I am dealing with some problems, which make me get stuck. It seems to me that I need to find an extension, given a proper map on a subset. Here are my questions:

  1. Let $M$ be a smooth manifold, $A \subseteq M$ is a closed subset. Here is a proper map $f:A \rightarrow \mathbb{R}$. Is it right or not: $f$ can be extended continuously to proper map $F: M \rightarrow \mathbb{R}$. I tried to puncture a euclidean space to construct a counterexample but failed.
  2. Let $M$ be a smooth manifold with boundary, $U \subseteq M$ is an open neighborhood containing $\partial M$. Here is a smooth embedding $h: U\rightarrow \mathbb{H}^{2n+1}$. Can we extend it to a proper map $H: M\rightarrow \mathbb{H}^{2n+1}?$ If such a $H$ exists, can I request that there is a strict positive lower bound $\mu$ such that $H: IntM \rightarrow \mathbb{R}^{2n}\times[\ \mu ,+\infty\ ]$?

In fact, question 2 appears when I try to deal with this problem. By collar neighborhood, the smooth embedding $h$ exists. If we find $H$ above, we can correct proper map to global smooth embedding step by step. Sincere appreciation for any help!

The definition of proper map here requests continuity. $\mathbb{H}^{2n+1}$ denotes closed 2n+1-dimensional upper half-space of $\mathbb{R}^{2n+1}$.


Edit: For question (2), let us assume that $h$ is some smooth embedding obtained from the collar neighborhood theorem. Can the required extension exist?


  1. Let $M$ be a smooth manifold, $A \subseteq M$ is a closed subset. Here is a proper map $f:A \rightarrow \mathbb{R}$. Is it right or not: $f$ can be extended continuously to $F: M \rightarrow \mathbb{R}$.

By Tietze extension theorem every such map has a continuous extension. But I assume you want the extension to be proper as well. Such extension does not have to exist. Here's an example: consider $M=\mathbb{R}$, $A_n=[2\cdot n, 2\cdot n+1]$ and $A=\bigcup_{n=0}^\infty A_n$. Clearly $A$ is closed. Now define

$$f:A\to\mathbb{R}$$ $$f(x)=\begin{cases} x &\text{if }x\in A_n\text{ and }n\text{ is odd}\\ -x &\text{if }x\in A_n\text{ and }n\text{ is even}\\ \end{cases}$$

The map is continuous and proper (because $f^{-1}(X)\subseteq X\cup -X$). I will show that no continuous extension of $f$ is proper.

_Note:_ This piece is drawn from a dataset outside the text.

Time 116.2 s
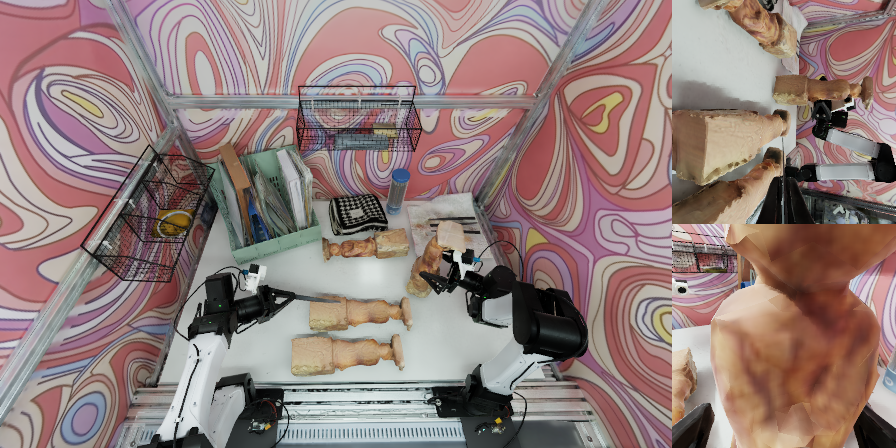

Assume that $F:\mathbb{R}\to\mathbb{R}$ is its continuous extension. Then by the intermediate value theorem $F(x)=0$ for infinitely many $x$, at least one in between every two consecutive $[2\cdot n, 2\cdot n+1]$ intervals. More precisely for any $n$ there is $x\in [2\cdot n+1, 2\cdot n+2]$ such that $F(x)=0$. Hence the preimage $F^{-1}(0)$ is not bounded and thus not compact.

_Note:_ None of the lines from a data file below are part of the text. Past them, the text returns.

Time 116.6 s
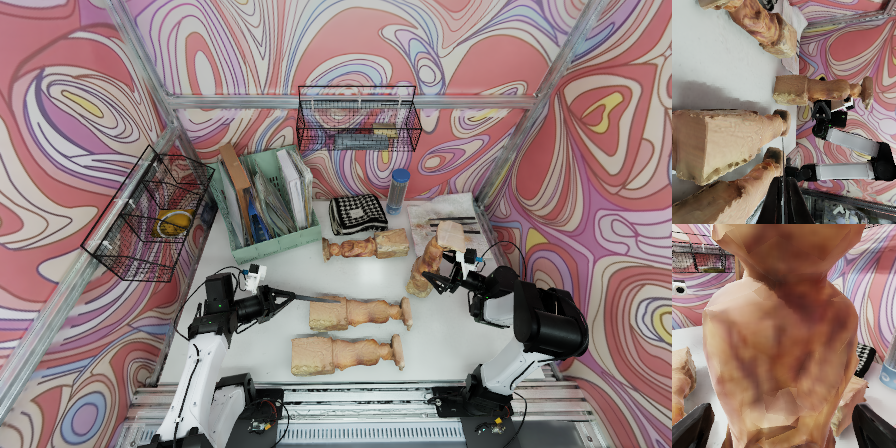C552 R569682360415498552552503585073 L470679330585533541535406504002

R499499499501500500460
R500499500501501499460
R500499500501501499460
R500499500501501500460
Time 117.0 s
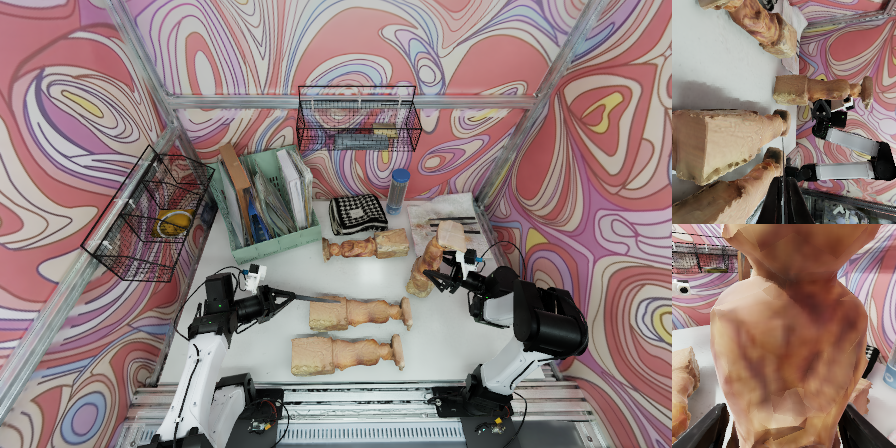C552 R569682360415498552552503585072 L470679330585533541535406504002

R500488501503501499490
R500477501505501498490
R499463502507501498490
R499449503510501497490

  1. Let $M$ be a smooth manifold with boundary, $U \subseteq M$ is an open neighborhood containing $\partial M$. Here is a smooth embedding $h: U\rightarrow \mathbb{H}^{2n+1}$. Can we extend it to a proper map $H: M\rightarrow \mathbb{H}^{2n+1}?$

Not necessarily. Consider $M=\mathbb{H}^1=[0,\infty)$. Then $\partial M=\{0\}$. Now consider $U=[0,1)$ and let $h:U\to\mathbb{H}^1$ be given by $h(x)=tan(\frac{\pi}{2}x)$. This is a smooth embedding, in fact a diffeomorphism (actually any diffeomorphism will work). But $\lim_{x\to 1}h(x)=\infty$ and so $h$ cannot be extended to $1$ in a continuous way.